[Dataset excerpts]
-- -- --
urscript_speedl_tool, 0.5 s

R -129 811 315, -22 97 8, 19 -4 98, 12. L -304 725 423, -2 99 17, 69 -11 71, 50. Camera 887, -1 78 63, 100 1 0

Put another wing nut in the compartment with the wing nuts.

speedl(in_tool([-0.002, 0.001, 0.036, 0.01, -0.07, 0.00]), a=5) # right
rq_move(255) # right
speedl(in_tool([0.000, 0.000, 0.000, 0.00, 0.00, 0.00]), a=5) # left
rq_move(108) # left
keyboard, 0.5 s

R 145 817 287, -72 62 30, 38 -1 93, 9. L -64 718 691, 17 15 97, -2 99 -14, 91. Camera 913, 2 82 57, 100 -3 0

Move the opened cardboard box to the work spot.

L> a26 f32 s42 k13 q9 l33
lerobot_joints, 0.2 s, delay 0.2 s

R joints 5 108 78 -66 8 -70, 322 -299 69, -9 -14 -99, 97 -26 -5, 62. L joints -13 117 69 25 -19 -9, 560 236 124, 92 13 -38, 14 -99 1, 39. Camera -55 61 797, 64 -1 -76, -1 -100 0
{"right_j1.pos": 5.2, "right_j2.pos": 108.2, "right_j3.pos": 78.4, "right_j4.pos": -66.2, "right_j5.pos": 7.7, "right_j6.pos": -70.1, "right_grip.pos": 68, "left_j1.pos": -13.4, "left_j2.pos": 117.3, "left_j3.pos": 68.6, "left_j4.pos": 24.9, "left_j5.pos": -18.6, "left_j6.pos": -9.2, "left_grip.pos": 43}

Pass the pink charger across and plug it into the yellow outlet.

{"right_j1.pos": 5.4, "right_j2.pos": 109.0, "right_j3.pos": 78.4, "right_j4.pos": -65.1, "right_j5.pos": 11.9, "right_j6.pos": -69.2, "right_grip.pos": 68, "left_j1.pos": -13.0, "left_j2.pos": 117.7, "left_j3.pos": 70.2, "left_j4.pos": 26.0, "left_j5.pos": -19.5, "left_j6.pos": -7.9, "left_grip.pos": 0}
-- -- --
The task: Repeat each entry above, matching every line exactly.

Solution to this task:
urscript_speedl_tool, 0.5 s

R -129 811 315, -22 97 8, 19 -4 98, 12. L -304 725 423, -2 99 17, 69 -11 71, 50. Camera 887, -1 78 63, 100 1 0

Put another wing nut in the compartment with the wing nuts.

speedl(in_tool([-0.002, 0.001, 0.036, 0.01, -0.07, 0.00]), a=5) # right
rq_move(255) # right
speedl(in_tool([0.000, 0.000, 0.000, 0.00, 0.00, 0.00]), a=5) # left
rq_move(108) # left
keyboard, 0.5 s

R 145 817 287, -72 62 30, 38 -1 93, 9. L -64 718 691, 17 15 97, -2 99 -14, 91. Camera 913, 2 82 57, 100 -3 0

Move the opened cardboard box to the work spot.

L> a26 f32 s42 k13 q9 l33
lerobot_joints, 0.2 s, delay 0.2 s

R joints 5 108 78 -66 8 -70, 322 -299 69, -9 -14 -99, 97 -26 -5, 62. L joints -13 117 69 25 -19 -9, 560 236 124, 92 13 -38, 14 -99 1, 39. Camera -55 61 797, 64 -1 -76, -1 -100 0
{"right_j1.pos": 5.2, "right_j2.pos": 108.2, "right_j3.pos": 78.4, "right_j4.pos": -66.2, "right_j5.pos": 7.7, "right_j6.pos": -70.1, "right_grip.pos": 68, "left_j1.pos": -13.4, "left_j2.pos": 117.3, "left_j3.pos": 68.6, "left_j4.pos": 24.9, "left_j5.pos": -18.6, "left_j6.pos": -9.2, "left_grip.pos": 43}

Pass the pink charger across and plug it into the yellow outlet.

{"right_j1.pos": 5.4, "right_j2.pos": 109.0, "right_j3.pos": 78.4, "right_j4.pos": -65.1, "right_j5.pos": 11.9, "right_j6.pos": -69.2, "right_grip.pos": 68, "left_j1.pos": -13.0, "left_j2.pos": 117.7, "left_j3.pos": 70.2, "left_j4.pos": 26.0, "left_j5.pos": -19.5, "left_j6.pos": -7.9, "left_grip.pos": 0}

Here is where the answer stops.